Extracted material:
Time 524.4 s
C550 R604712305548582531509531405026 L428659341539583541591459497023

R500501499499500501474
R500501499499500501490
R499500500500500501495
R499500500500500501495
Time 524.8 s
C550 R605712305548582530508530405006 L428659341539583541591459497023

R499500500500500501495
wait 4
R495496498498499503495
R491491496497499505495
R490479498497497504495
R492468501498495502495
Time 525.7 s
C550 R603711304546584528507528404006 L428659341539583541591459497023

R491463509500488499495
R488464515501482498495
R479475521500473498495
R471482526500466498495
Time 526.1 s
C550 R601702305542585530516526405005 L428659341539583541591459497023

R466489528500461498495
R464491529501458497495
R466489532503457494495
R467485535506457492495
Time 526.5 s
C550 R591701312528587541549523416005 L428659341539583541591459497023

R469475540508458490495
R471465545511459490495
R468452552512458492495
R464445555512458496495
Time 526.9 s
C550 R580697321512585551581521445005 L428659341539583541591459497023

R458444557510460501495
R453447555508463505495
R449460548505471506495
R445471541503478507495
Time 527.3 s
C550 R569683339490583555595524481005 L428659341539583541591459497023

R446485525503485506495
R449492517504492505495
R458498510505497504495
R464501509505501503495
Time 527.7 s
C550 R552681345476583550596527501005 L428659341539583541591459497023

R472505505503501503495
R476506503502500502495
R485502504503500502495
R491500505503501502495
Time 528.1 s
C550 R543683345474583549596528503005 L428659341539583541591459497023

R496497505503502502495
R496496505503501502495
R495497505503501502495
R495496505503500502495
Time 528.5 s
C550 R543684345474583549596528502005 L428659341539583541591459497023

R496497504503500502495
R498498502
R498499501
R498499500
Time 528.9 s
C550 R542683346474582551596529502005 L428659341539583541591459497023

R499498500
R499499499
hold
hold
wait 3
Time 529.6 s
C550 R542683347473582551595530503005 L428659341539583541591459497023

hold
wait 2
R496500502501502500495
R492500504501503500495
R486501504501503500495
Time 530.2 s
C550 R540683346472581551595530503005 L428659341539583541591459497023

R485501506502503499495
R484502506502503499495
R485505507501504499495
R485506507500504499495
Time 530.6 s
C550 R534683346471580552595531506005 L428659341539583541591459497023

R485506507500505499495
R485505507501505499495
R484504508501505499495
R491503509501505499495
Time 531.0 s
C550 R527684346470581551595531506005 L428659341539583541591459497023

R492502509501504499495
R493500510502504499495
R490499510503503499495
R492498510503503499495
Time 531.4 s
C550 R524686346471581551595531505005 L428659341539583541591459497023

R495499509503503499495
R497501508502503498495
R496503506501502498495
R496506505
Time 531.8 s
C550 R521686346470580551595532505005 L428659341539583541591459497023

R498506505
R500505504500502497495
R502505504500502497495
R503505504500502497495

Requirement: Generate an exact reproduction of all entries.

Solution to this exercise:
Time 524.4 s
C550 R604712305548582531509531405026 L428659341539583541591459497023

R500501499499500501474
R500501499499500501490
R499500500500500501495
R499500500500500501495
Time 524.8 s
C550 R605712305548582530508530405006 L428659341539583541591459497023

R499500500500500501495
wait 4
R495496498498499503495
R491491496497499505495
R490479498497497504495
R492468501498495502495
Time 525.7 s
C550 R603711304546584528507528404006 L428659341539583541591459497023

R491463509500488499495
R488464515501482498495
R479475521500473498495
R471482526500466498495
Time 526.1 s
C550 R601702305542585530516526405005 L428659341539583541591459497023

R466489528500461498495
R464491529501458497495
R466489532503457494495
R467485535506457492495
Time 526.5 s
C550 R591701312528587541549523416005 L428659341539583541591459497023

R469475540508458490495
R471465545511459490495
R468452552512458492495
R464445555512458496495
Time 526.9 s
C550 R580697321512585551581521445005 L428659341539583541591459497023

R458444557510460501495
R453447555508463505495
R449460548505471506495
R445471541503478507495
Time 527.3 s
C550 R569683339490583555595524481005 L428659341539583541591459497023

R446485525503485506495
R449492517504492505495
R458498510505497504495
R464501509505501503495
Time 527.7 s
C550 R552681345476583550596527501005 L428659341539583541591459497023

R472505505503501503495
R476506503502500502495
R485502504503500502495
R491500505503501502495
Time 528.1 s
C550 R543683345474583549596528503005 L428659341539583541591459497023

R496497505503502502495
R496496505503501502495
R495497505503501502495
R495496505503500502495
Time 528.5 s
C550 R543684345474583549596528502005 L428659341539583541591459497023

R496497504503500502495
R498498502
R498499501
R498499500
Time 528.9 s
C550 R542683346474582551596529502005 L428659341539583541591459497023

R499498500
R499499499
hold
hold
wait 3
Time 529.6 s
C550 R542683347473582551595530503005 L428659341539583541591459497023

hold
wait 2
R496500502501502500495
R492500504501503500495
R486501504501503500495
Time 530.2 s
C550 R540683346472581551595530503005 L428659341539583541591459497023

R485501506502503499495
R484502506502503499495
R485505507501504499495
R485506507500504499495
Time 530.6 s
C550 R534683346471580552595531506005 L428659341539583541591459497023

R485506507500505499495
R485505507501505499495
R484504508501505499495
R491503509501505499495
Time 531.0 s
C550 R527684346470581551595531506005 L428659341539583541591459497023

R492502509501504499495
R493500510502504499495
R490499510503503499495
R492498510503503499495
Time 531.4 s
C550 R524686346471581551595531505005 L428659341539583541591459497023

R495499509503503499495
R497501508502503498495
R496503506501502498495
R496506505
Time 531.8 s
C550 R521686346470580551595532505005 L428659341539583541591459497023

R498506505
R500505504500502497495
R502505504500502497495
R503505504500502497495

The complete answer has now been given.